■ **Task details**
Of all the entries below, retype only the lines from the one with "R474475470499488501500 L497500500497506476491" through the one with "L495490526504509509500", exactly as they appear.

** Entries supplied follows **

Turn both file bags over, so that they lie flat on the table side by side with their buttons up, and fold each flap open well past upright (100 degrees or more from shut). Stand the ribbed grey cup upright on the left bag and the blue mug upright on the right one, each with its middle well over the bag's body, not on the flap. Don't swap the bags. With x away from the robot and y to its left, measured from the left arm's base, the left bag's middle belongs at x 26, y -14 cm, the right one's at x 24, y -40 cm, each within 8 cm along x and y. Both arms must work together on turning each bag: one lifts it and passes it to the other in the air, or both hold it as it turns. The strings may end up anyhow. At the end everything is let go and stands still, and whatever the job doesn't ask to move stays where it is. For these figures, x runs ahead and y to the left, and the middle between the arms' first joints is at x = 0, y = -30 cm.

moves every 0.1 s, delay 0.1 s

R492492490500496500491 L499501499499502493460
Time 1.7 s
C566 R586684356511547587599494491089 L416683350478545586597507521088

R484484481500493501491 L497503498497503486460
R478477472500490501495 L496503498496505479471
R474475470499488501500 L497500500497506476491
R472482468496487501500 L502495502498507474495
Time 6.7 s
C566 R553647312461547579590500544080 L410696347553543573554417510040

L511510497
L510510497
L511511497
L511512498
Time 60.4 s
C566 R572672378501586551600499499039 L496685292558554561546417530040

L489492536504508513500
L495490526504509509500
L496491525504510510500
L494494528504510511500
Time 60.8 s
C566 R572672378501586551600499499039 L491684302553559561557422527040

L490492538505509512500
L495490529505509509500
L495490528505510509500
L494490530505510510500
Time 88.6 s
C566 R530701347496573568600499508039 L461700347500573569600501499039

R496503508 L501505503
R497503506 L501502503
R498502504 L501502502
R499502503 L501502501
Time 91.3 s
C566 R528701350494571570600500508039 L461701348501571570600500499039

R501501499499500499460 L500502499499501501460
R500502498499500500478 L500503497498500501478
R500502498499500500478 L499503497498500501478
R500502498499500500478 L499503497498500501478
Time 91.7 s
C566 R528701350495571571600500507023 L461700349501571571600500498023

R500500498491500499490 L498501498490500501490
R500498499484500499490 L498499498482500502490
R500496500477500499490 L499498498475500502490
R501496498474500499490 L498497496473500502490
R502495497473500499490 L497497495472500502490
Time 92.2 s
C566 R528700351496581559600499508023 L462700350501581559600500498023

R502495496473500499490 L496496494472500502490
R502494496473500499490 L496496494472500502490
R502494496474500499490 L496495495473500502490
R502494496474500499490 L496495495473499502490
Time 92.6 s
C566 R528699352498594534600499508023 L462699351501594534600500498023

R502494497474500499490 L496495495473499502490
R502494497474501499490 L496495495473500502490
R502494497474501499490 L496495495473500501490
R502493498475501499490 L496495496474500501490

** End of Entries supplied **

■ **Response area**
R474475470499488501500 L497500500497506476491
R472482468496487501500 L502495502498507474495
Time 6.7 s
C566 R553647312461547579590500544080 L410696347553543573554417510040

L511510497
L510510497
L511511497
L511512498
Time 60.4 s
C566 R572672378501586551600499499039 L496685292558554561546417530040

L489492536504508513500
L495490526504509509500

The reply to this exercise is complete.